Friday, March 27, 2020

Into My Room



Many of us are familiar with the parental instruct, "Go to your room and think about what you've done".  To those of us hunkering around my age that instruct may seem a little mild, especially on those occasions when in our minds the offense requires a couple of good whacks across the backside! In my day my parents' displeasure was communicated immediately, and 'thinking about it' happened not in the comfort of my room, but in the trauma of repentant (or sometimes angry) tears while the the backside was in recovery mode.  In these days of criminalized corporal punishment, I still hold a healthy respect for the way my parents dealt with discipline.  And I cheer for today's parents who still command enough authority to send misbehaving ones up to their room to think.

In these last weeks Covid-19 has wreaked havoc worldwide.  Among the newscasts and websites providing up-to-the-minute medical and political updates, along with anecdotal trauma especially on social media, my wife discovers a smarty little saying in Facebook.



Indeed. Indeed.  Even among the desperate and heroic thoughts and actions, here is an invitation to think.  Think not only about survival and vaccines and vocational and financial or military solutions (President Trump, please get real!) but think about what got us here... and perhaps about what needs to be changed.

Sleeperthink was my previous blog.  I have changed it to Thoughts from my Room. The sleeper of my truck was the place of creative thinking during the most recent 20 years of my life when I was a long-haul trucker all over the highways and bi-ways of U.S. and Canada.  It was a place of insight, often creative, sometimes hilarious, and occasionally profound.  It was also a place of spiritual recovery for this burnt out preacher.
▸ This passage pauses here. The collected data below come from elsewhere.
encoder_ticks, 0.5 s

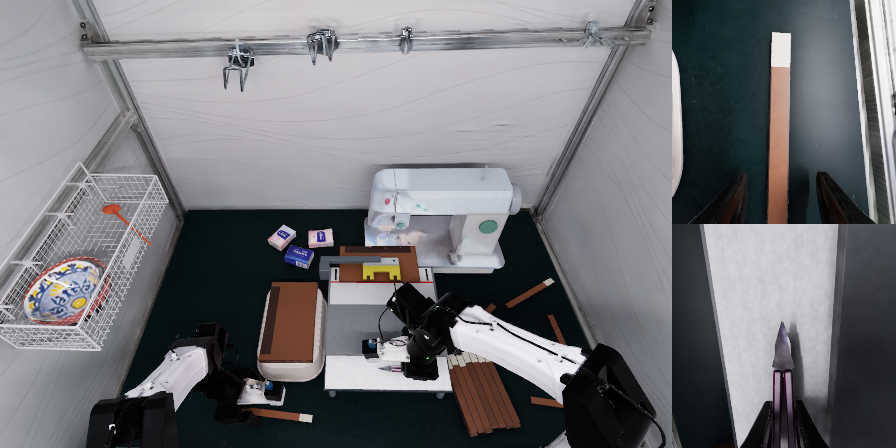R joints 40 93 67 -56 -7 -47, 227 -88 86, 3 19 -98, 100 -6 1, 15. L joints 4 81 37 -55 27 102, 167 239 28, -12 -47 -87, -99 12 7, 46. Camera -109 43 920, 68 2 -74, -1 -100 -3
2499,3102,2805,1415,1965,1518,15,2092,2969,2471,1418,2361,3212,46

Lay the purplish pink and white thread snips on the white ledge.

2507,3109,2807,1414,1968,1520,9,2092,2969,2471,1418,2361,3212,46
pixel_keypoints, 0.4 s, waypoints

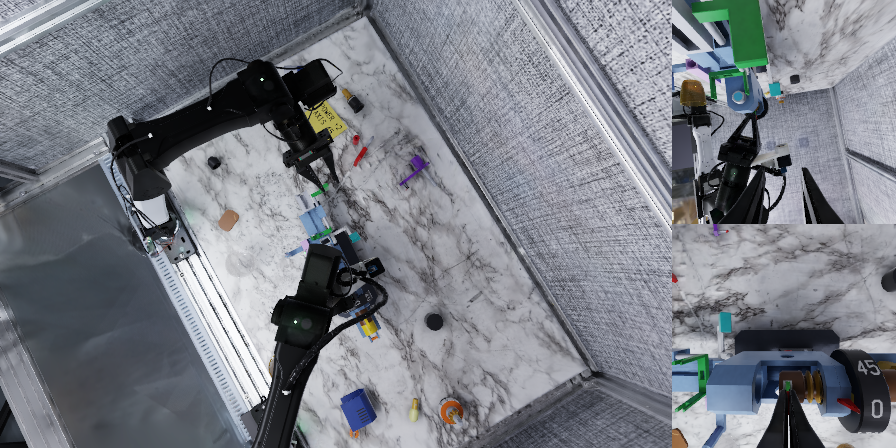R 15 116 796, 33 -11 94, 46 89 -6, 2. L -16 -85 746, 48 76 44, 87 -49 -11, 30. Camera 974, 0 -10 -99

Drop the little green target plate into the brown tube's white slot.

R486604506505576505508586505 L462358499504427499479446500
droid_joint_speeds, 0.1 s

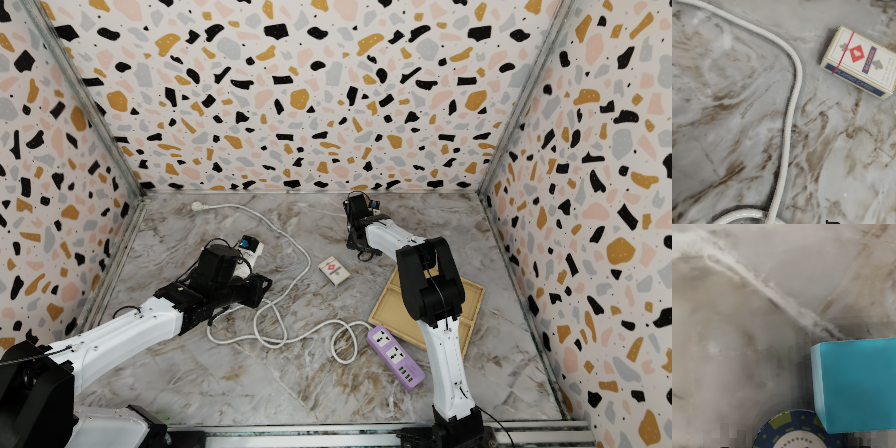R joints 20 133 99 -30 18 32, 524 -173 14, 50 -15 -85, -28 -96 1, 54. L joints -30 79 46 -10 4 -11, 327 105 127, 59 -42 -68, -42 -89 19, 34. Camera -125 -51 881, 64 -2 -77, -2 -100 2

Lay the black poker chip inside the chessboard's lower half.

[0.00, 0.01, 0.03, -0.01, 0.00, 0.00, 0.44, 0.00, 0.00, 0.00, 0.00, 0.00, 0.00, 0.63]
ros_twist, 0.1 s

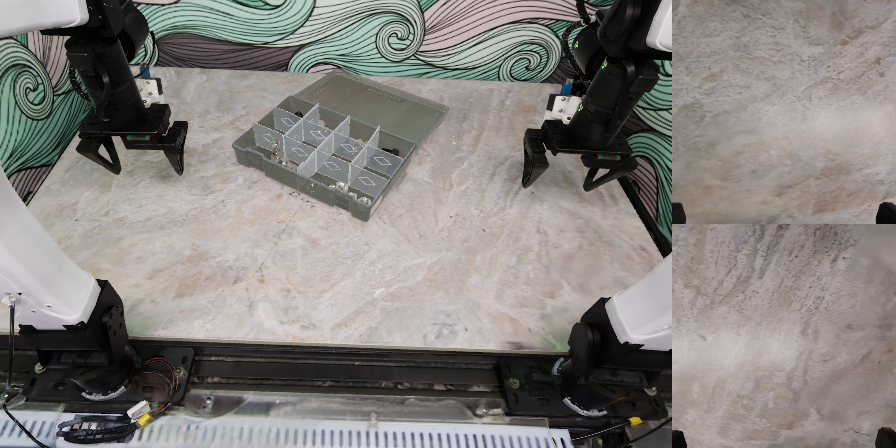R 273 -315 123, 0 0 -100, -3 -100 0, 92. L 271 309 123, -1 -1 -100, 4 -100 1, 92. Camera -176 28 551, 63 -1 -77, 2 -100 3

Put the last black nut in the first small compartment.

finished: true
Although coming from the workaday vantage of a humble (yes occasionally proud) trucker usually typed at the end of about ten hours or 800 km of driving I am amazed at the energy and the enjoyment and, yes, creative insight in those emergent' sleeperthoughts'.

Which nobody read!!  Somehow that blogsite did not catch.  Everywhere, whether in churches or in watering holes or coffee shops, people clamored for conversations and trucker stories from this preacher, but the Sleeperthink blog site remained a jewel in the ditch.

Thoughts from my Room is the new blog.  It is in fact a continuation of same.  It is thoughts, many originating during those highway years, but now including a wider vantage. By now they come from an older me or dare I say, elder?  The recovery and joy of the open highways will still be included in some posts but also there will be new insights and experiences of this retiring and perhaps more opinionated one!  Apparently my societal critiques are becoming a little more strident - and of course causing occasional embarrassment to family and irritation to fellow church members.  Not only those trucker years, but also thoughts from one who has difficulty retiring!

"Go to your room" is a necessary and appropriate Coronavirus prescription for this preacher-trucker and probably for everybody else at this time.  Elizabeth O'Conner once entitled a book of hers, Journey Inward, Journey Outward (1975).  I read that book and found it very helpful in the very peak years of my pastoral ministry.  Also I am reminded of Elijah in 1 Kings 19. After all the drama and confrontations with Queen Jezebel and the priests of Baal (read 1 Ki 18) and even after his great victories and adventures he wants to know the Presence. He discovers it finally when he learns to stand quietly at Horeb. The inner journey cannot be ignored. I wrote from my sleeper because I had to.  I write now for the same reason.  I understand Elijah's need.  You spend the first half of your life making your mark, and the second half reflecting (sometimes fussing) on the mark you have not made; so says Richard Rohr in Falling Upward (2011).  Somewhere in there is the reason why I had to and still have to write!

My knowledge of the Presence of God requires going to my room, standing or sitting or laying quietly.  The days of snappy writing from inside my truck are over, I guess. But thoughts from the room may still be useful.  Please stay tuned. 

3 comments:

  1. I will read your blogs! Somehow missed the others! I will also share them with Gary who is still technologically resistant! And This extrovert will go to her room more often with this encouragement!

    ReplyDelete
  2. Lydia, Thanks very much. I understand Gary's reluctance - my story too. This retooling would not be happening if our Bentley did not happen to be with us here in Calgary - quarantine 14 days on their way home from Cambodia - world tour shortened by about a month! We shall talk more. And boy did I ever need his help with this!

    ReplyDelete
  3. Greetings! I am looking forward to seeing your next blog. I am using Gary's account right now.